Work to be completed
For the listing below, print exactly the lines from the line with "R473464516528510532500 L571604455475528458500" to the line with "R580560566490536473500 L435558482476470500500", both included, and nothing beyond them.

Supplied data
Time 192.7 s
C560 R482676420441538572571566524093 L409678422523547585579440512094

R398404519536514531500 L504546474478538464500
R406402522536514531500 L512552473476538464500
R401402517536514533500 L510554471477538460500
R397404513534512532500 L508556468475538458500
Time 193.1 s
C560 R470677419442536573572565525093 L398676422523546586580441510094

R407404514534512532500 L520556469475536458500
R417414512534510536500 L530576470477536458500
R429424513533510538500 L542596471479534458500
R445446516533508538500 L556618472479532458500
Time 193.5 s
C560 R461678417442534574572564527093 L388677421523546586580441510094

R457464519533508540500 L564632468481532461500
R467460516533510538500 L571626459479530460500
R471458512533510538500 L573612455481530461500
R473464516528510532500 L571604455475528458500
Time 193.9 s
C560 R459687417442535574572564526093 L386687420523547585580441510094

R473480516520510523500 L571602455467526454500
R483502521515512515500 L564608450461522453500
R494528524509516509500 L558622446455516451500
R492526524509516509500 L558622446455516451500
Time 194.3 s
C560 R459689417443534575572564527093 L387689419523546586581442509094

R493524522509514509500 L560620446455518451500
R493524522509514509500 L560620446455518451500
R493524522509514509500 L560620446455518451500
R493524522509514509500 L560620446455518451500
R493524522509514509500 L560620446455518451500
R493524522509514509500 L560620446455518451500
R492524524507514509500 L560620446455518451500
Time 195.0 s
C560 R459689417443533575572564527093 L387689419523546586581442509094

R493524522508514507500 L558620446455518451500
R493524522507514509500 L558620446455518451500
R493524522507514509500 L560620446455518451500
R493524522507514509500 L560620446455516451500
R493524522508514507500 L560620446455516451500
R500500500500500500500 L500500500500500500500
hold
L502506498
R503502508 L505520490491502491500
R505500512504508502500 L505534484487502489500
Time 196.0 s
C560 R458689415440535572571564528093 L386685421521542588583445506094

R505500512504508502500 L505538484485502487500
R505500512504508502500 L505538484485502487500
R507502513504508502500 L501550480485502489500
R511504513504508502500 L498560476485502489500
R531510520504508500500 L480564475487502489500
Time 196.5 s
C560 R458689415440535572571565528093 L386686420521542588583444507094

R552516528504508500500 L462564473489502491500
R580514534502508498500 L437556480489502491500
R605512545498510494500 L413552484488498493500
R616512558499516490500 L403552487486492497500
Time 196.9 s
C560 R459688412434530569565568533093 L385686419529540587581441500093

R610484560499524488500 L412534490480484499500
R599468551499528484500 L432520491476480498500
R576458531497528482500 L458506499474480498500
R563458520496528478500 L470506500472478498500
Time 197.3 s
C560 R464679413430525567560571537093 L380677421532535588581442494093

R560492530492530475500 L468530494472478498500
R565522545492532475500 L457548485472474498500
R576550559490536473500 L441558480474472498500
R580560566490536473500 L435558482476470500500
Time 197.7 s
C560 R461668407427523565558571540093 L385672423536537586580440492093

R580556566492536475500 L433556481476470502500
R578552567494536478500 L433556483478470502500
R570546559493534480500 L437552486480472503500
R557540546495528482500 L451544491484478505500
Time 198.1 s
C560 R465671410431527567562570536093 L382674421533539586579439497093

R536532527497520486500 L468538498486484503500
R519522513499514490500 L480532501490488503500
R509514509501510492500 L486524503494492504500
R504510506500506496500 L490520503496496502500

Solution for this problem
R473464516528510532500 L571604455475528458500
Time 193.9 s
C560 R459687417442535574572564526093 L386687420523547585580441510094

R473480516520510523500 L571602455467526454500
R483502521515512515500 L564608450461522453500
R494528524509516509500 L558622446455516451500
R492526524509516509500 L558622446455516451500
Time 194.3 s
C560 R459689417443534575572564527093 L387689419523546586581442509094

R493524522509514509500 L560620446455518451500
R493524522509514509500 L560620446455518451500
R493524522509514509500 L560620446455518451500
R493524522509514509500 L560620446455518451500
R493524522509514509500 L560620446455518451500
R493524522509514509500 L560620446455518451500
R492524524507514509500 L560620446455518451500
Time 195.0 s
C560 R459689417443533575572564527093 L387689419523546586581442509094

R493524522508514507500 L558620446455518451500
R493524522507514509500 L558620446455518451500
R493524522507514509500 L560620446455518451500
R493524522507514509500 L560620446455516451500
R493524522508514507500 L560620446455516451500
R500500500500500500500 L500500500500500500500
hold
L502506498
R503502508 L505520490491502491500
R505500512504508502500 L505534484487502489500
Time 196.0 s
C560 R458689415440535572571564528093 L386685421521542588583445506094

R505500512504508502500 L505538484485502487500
R505500512504508502500 L505538484485502487500
R507502513504508502500 L501550480485502489500
R511504513504508502500 L498560476485502489500
R531510520504508500500 L480564475487502489500
Time 196.5 s
C560 R458689415440535572571565528093 L386686420521542588583444507094

R552516528504508500500 L462564473489502491500
R580514534502508498500 L437556480489502491500
R605512545498510494500 L413552484488498493500
R616512558499516490500 L403552487486492497500
Time 196.9 s
C560 R459688412434530569565568533093 L385686419529540587581441500093

R610484560499524488500 L412534490480484499500
R599468551499528484500 L432520491476480498500
R576458531497528482500 L458506499474480498500
R563458520496528478500 L470506500472478498500
Time 197.3 s
C560 R464679413430525567560571537093 L380677421532535588581442494093

R560492530492530475500 L468530494472478498500
R565522545492532475500 L457548485472474498500
R576550559490536473500 L441558480474472498500
R580560566490536473500 L435558482476470500500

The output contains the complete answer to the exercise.